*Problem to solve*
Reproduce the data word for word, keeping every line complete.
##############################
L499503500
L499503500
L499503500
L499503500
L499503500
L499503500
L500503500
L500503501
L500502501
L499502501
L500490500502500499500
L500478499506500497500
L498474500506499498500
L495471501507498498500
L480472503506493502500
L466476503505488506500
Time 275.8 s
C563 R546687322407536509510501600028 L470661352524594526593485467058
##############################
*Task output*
L499503500
L499503500
L499503500
L499503500
L499503500
L499503500
L500503500
L500503501
L500502501
L499502501
L500490500502500499500
L500478499506500497500
L498474500506499498500
L495471501507498498500
L480472503506493502500
L466476503505488506500
Time 275.8 s
C563 R546687322407536509510501600028 L470661352524594526593485467058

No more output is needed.